A key test will be if Australia’s dollar closes above a trend line that connects a high of 95.69 yen reached on Oct. 22 and the 94.15 peak of Jan. 1, according to Chris Weston, the Melbourne-based chief market strategist at IG Ltd. Demand for higher-yielding assets funded by currencies with lower borrowing costs -- known as the carry trade -- may push the Aussie above that level, he said.
“Equity markets are moving higher and sentiment is strong, and in that environment carry trades work extremely well,” Weston said in a phone interview on Feb. 12.

Equity Outlook

Stocks jumped in Asia yesterday after government data showed imports and exports exceeded analysts’ estimates last month in China, the world’s second-biggest economy. A day earlier, the S&P 500 index rose as Federal Reserve Chairman Janet Yellen said U.S. economic growth has picked up and that policy makers will reduce stimulus in “measured steps.”

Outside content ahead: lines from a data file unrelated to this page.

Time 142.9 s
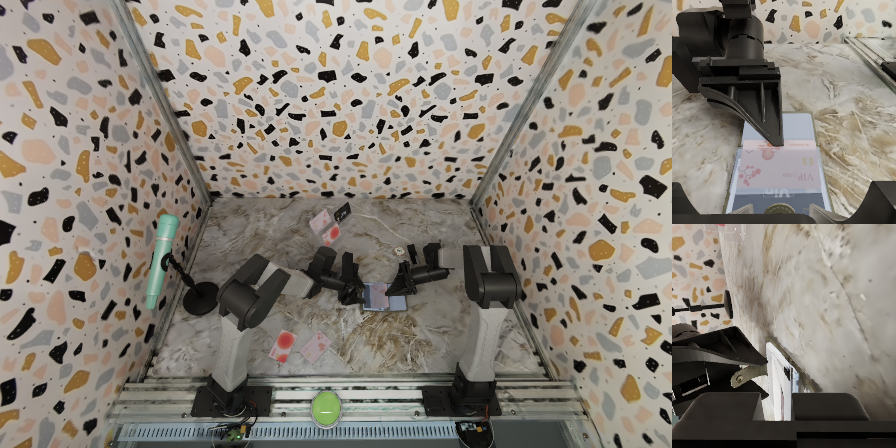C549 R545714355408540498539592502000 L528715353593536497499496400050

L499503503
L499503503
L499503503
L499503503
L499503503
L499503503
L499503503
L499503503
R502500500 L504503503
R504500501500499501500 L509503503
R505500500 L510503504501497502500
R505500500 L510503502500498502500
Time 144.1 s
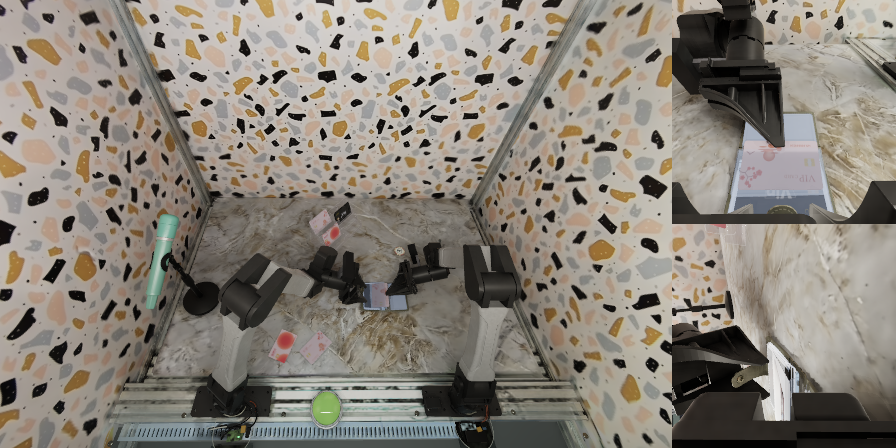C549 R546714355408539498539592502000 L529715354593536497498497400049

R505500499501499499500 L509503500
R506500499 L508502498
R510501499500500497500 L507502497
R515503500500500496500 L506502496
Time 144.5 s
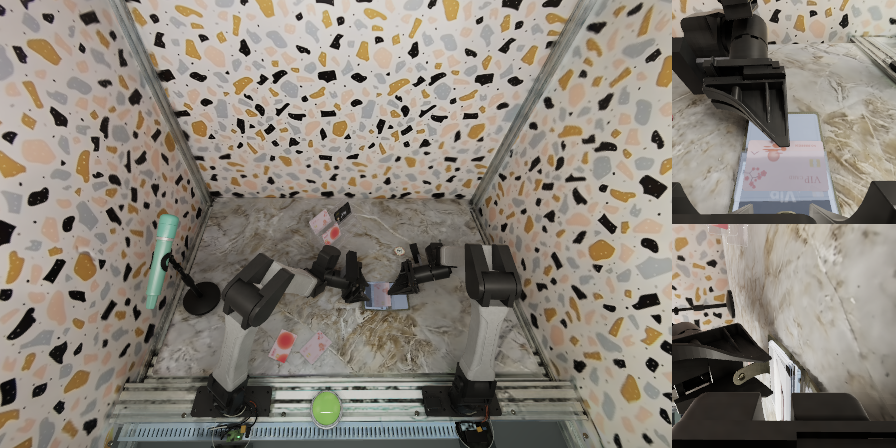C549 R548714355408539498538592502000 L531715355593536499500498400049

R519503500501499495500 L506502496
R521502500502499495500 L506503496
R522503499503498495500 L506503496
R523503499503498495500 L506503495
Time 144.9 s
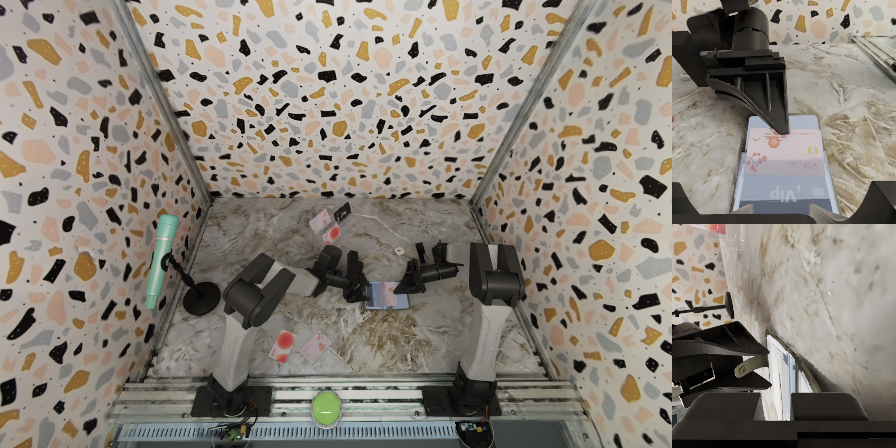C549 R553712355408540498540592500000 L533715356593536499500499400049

While the equity market may extend gains, its rally will probably lose momentum toward mid-year after earnings and economic activity disappoint investors, Derek Mumford, a director at Rochford Capital, a currency risk-management company in Sydney, said by phone yesterday.
“If we get equity market uncertainty and a potential sizable correction, the Aussie will depreciate against pretty much everything,” he said.